Para muchos, incluso en medio de la pandemia, vacaciones significa pasear y pasear significa abandonar las ciudades, dejar de ver noticias, silenciar el celular y conectarse con la naturaleza.
Irse de vacaciones es un estado mental: es disponerse para disfrutar sensaciones visuales, sonoras, olfativas y táctiles que descansan la mente: es oír el mar, el río, la quebrada. Es sentir la arena en los pies, o el viento frío que golpea la cara; es cambiar de clima y en consecuencia de ropa y admirarse por la velocidad con la que transcurre un atardecer, la solemnidad de un cóndor, el clavado de pesca de un pelícano, la elegancia de una garza, o el canto de un grupo de loros en pleno vuelo.
No practico el avistamiento de aves pero sí he disfrutado su sonido y plumaje en parques como Los Alcázares o el Bosque Popular el Prado, en donde es tan fácil ver pájaros carpinteros, o en la Reserva del Río Blanco, en donde la variedad es mucho más amplia. Hace dos años, en el valle de La Samaria, en San Félix, pude ver gozar el vuelo de un águila y también algunos loros orejiamarillos.
El loro orejiamarillo es una especie en vía de extinción que habita en donde hay palma de cera. El bosque de palma de cera de San Félix es tan grande y está tan bien conservado que ha permitido que allí se reproduzca este loro de más de 40 cms., que cada día es más difícil de ver, como son también cada día más limitados los espacios para la palma de cera, el árbol emblema de Colombia.
Aunque la palma de cera se asocia con el Valle del Cocora, en Quindío, hay también otros lugares del país en los que crece majestuosa. En el Páramo de la Yerbabuena, en zona rural de Roncesvalles, en los límites entre Tolima y Valle, Gonzalo Cardona Molina creó en 1998 la Reserva ProAves Loros Andinos, para proteger a estos animales: en el primer conteo que hizo identificó 81 individuos y en el último censo nacional de loro orejiamarillo y cotorra coroniazul contaron 2.895 loros en Roncesvalles.
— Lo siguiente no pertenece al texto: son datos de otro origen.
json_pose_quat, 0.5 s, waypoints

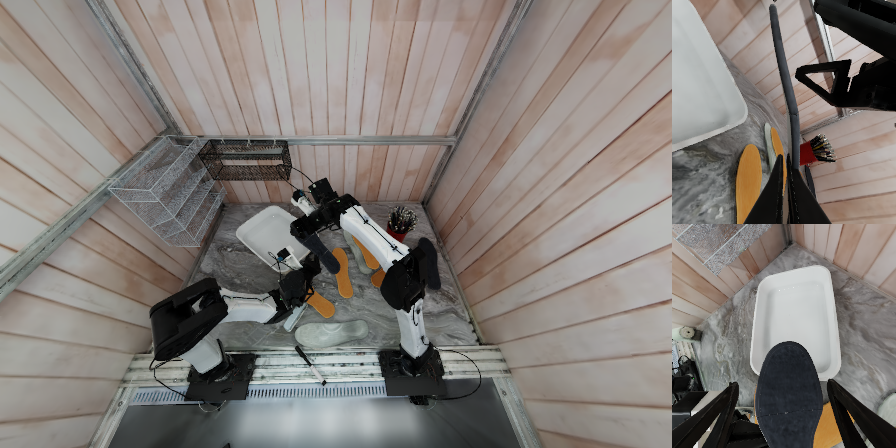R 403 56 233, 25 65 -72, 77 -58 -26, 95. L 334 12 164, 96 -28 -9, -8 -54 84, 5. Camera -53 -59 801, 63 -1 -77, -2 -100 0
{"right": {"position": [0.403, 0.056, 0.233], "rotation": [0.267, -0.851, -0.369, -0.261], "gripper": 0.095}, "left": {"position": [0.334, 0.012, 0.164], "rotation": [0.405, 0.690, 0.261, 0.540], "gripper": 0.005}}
Lo que para los citadinos es un paseo de vacaciones, salir a ver loros o palmas, ballenas, corales o guacamayas, para algunos es un compromiso a tiempo completo por la defensa de un hábitat, un territorio, un paisaje, un ecosistema. Un proyecto de vida y también, infortunadamente, de muerte.
El regreso de las vacaciones coincidió con la noticia sobre el asesinato del líder ambientalista Gonzalo Cardona Molina en zona rural de la vereda La Unión, de Tuluá. Su crimen se suma al asesinato de Juana Perea, opositora al Puerto de Tribugá en Nuquí, Chocó, ocurrido en octubre pasado; al de Alejandro Llinás, opositor de la caza furtiva y con trampero de armadillos, tigrillos y osos hormigueros en la Sierra Nevada de Santa Marta, y al de Carlos Aldario Arenas Salinas, promotor de la Ruta del Cóndor en el Nevado de Santa Isabel, ocurridos en 2019. Por sus crímenes y los de otros muchos, la ONG Internacional Global Witness dijo el año pasado que Colombia encabeza el ranking mundial de asesinatos a líderes medioambientales: en 2019 murieron violentamente 212 defensores ecológicos en todo el mundo y 64 de estos crímenes ocurrieron en Colombia.
Al inicio de las vacaciones el Gobierno sacó de la Dirección Nacional de Parques Naturales a Julia Miranda, quien llevaba 16 años defendiendo los parques del interés que grupos legales e ilegales tienen sobre territorios protegidos. Su salida y la pandemia de crímenes de ambientalistas, que no cesa, evidencian que, en algunos paisajes con agua pura, verdes intensos y fauna silvestre, la guerra no tiene días de descanso.
Esta columna empezó hablando de vacaciones y terminó con homicidios. Así fue la vida de Gonzalo, Juana, Carlos Aldario y Alejandro: gente que pasó sus días entre palmas, loros, playas, ballenas, cóndores o armadillos y terminó en las páginas judiciales. ¡Qué país!